The Hard Truths of Trying to ‘Save’ the Rural Economy

Can rural America be saved?

There are 60 million people, almost one in five Americans, living on farms, in hamlets and in small towns across the landscape. For the last quarter century the story of these places has been one of relentless economic decline.

This is, of course, not news to the people who live in rural and small-town America, who have been fighting for years to reverse this decline. But now, the nation’s political class is finally noticing. The election of Donald Trump,powered in no small degree by rural voters, has brought the troubles of small-town America to national attention, with an urgent question: What can be done to revive it?

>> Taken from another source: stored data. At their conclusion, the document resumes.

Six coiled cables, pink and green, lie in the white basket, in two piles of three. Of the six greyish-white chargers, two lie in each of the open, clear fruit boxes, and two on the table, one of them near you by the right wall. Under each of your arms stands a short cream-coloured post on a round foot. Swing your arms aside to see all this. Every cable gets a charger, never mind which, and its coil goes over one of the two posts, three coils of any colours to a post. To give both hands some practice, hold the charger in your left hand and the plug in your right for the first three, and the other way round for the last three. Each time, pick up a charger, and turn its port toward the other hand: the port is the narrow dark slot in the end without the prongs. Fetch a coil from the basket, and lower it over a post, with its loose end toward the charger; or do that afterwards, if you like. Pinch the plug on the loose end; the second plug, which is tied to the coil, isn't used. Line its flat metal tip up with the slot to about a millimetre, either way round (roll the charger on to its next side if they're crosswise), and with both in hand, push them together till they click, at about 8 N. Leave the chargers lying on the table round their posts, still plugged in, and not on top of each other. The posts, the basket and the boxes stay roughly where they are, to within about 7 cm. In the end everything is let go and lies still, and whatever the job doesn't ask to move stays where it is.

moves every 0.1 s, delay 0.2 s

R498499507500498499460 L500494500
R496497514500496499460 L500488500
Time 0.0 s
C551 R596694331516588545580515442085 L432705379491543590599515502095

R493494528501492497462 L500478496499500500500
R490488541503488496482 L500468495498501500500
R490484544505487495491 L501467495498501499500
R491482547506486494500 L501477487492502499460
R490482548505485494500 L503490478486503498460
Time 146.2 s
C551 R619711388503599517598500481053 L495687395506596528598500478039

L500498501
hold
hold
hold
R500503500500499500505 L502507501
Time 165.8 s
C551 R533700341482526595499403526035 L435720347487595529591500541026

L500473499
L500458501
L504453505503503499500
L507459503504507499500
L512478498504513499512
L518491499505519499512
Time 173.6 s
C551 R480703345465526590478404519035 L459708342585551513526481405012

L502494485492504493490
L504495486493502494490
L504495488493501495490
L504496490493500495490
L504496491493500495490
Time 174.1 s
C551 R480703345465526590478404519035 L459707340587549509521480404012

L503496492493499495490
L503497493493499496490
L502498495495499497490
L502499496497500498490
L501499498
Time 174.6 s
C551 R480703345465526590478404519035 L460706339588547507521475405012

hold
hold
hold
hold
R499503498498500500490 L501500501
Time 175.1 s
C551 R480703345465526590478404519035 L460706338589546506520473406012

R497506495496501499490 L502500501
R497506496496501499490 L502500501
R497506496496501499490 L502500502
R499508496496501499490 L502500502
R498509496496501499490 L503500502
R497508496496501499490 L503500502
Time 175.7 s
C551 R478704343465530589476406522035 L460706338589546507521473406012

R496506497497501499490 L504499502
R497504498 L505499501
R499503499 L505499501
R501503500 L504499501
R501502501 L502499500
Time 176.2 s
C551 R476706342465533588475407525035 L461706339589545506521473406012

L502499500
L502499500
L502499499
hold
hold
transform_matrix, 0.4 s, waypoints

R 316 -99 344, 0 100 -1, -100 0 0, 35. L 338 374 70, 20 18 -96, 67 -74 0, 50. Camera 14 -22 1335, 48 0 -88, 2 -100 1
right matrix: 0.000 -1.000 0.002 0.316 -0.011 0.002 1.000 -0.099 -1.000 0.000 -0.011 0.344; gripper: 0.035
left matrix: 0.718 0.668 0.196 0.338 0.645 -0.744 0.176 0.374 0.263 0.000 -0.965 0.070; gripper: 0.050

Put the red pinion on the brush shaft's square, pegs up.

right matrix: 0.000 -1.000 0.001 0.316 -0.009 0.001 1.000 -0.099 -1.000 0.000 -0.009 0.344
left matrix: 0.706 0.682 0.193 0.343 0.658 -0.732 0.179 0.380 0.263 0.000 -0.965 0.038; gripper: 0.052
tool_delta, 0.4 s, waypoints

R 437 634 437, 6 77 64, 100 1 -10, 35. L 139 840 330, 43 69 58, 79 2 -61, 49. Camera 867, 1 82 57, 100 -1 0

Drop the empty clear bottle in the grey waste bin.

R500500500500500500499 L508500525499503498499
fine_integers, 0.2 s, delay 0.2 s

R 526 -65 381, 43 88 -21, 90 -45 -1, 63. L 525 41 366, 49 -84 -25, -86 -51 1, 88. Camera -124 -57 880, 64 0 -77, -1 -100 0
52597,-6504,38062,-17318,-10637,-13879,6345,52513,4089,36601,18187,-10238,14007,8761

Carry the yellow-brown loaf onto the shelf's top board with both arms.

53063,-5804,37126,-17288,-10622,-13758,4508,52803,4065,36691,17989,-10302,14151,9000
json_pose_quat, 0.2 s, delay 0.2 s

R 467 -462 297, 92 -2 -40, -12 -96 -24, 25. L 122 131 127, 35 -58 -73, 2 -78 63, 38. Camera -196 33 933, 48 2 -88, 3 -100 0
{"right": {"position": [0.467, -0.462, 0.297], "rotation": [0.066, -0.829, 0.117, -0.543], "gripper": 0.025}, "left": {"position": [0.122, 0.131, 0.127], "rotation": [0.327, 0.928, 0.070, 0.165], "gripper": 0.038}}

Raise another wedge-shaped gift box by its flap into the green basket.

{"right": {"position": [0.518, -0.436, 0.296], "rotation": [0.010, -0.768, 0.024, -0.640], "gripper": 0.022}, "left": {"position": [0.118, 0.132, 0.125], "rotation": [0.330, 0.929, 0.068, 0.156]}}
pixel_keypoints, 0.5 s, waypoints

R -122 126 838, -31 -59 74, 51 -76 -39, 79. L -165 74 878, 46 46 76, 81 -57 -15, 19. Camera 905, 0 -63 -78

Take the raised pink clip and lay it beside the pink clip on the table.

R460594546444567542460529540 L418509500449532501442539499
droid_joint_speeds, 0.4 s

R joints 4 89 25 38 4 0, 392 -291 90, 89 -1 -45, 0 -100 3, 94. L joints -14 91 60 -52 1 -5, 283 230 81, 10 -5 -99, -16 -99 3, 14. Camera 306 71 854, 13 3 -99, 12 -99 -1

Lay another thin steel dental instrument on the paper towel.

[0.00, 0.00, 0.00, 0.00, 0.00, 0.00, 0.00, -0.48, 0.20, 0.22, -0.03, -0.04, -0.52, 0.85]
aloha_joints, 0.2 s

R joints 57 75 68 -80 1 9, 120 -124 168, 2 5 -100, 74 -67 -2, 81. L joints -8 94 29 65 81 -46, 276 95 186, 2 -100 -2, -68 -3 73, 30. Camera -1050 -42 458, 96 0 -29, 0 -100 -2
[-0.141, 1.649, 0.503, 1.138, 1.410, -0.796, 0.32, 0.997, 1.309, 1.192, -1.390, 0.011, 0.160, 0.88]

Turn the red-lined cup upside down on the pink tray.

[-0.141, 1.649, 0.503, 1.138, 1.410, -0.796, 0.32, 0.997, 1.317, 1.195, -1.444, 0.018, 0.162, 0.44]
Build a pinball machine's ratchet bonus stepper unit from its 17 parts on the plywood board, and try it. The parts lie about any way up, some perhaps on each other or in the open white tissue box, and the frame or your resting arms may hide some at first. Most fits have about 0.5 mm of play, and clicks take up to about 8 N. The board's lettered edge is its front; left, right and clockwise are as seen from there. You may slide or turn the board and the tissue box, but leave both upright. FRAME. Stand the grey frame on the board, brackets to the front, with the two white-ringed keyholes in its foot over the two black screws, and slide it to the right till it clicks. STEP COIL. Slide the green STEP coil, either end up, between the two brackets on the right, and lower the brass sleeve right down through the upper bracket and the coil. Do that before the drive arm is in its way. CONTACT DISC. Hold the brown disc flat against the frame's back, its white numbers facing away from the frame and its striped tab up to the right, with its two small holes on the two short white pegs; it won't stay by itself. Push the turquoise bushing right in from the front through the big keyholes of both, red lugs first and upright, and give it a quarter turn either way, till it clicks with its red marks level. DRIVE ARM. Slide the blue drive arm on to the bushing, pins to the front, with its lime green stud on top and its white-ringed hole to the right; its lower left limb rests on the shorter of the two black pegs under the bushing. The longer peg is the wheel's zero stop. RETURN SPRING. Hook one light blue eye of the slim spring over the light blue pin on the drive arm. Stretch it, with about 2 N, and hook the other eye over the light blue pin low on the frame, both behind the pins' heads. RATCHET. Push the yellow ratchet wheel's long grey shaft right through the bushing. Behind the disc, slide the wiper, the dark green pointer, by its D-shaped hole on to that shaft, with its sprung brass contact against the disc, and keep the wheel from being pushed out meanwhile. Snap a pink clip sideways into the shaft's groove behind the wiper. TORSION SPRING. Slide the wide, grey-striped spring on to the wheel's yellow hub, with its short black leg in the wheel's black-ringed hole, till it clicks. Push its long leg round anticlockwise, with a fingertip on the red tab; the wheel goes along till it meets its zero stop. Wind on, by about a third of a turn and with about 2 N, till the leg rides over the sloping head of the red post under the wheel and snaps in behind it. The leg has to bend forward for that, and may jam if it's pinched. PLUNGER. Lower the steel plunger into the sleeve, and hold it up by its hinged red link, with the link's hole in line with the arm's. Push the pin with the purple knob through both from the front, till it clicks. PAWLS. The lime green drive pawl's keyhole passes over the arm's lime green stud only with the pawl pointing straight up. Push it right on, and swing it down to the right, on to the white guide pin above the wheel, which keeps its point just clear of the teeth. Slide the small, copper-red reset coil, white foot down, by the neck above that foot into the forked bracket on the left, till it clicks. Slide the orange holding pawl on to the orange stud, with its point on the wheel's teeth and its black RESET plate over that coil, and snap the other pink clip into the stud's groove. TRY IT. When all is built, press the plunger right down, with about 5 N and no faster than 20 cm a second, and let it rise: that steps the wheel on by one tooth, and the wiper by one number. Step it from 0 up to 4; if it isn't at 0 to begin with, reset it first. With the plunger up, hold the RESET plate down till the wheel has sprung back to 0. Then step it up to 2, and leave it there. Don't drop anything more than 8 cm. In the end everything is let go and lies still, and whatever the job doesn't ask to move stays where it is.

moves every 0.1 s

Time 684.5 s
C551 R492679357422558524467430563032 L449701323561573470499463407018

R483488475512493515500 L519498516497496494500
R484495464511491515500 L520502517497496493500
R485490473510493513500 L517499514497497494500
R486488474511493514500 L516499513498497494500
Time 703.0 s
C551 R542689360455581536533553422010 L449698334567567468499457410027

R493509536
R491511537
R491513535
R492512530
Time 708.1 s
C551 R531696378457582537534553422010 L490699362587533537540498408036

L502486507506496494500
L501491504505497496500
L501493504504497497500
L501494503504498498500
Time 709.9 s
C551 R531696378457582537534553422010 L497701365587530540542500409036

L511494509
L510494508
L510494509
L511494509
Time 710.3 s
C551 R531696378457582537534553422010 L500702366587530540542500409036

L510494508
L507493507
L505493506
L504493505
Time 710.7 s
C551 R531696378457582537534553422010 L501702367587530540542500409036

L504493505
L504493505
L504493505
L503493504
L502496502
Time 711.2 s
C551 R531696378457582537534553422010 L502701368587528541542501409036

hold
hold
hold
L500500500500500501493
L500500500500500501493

Rural America is getting old. The median age is 43, seven years older than city dwellers. Its productivity, defined as output per worker, is lower than urban America’s. Its families have lower incomes. And its share of the population is shrinking: the United States has grown by 75 million people since 1990, but this has mostly occurred in cities and suburbs. Rural areas have lost some 3 million people. Since the 1990s, problems such as crime and opioid abuse, once associated with urban areas, are increasingly rural phenomena.

Rural communities once captured a greater share of the nation’s prosperity. Jobs and wages in small town America played catch-up with big cities until the mid 1980s. During the economic recovery of 1992 to 1996, 135,000 new businesses were started in small counties, a third of the nation’s total. Employment in small counties shot up by 2.5 million, or 16 percent, twice the pace experienced in counties with million-plus populations.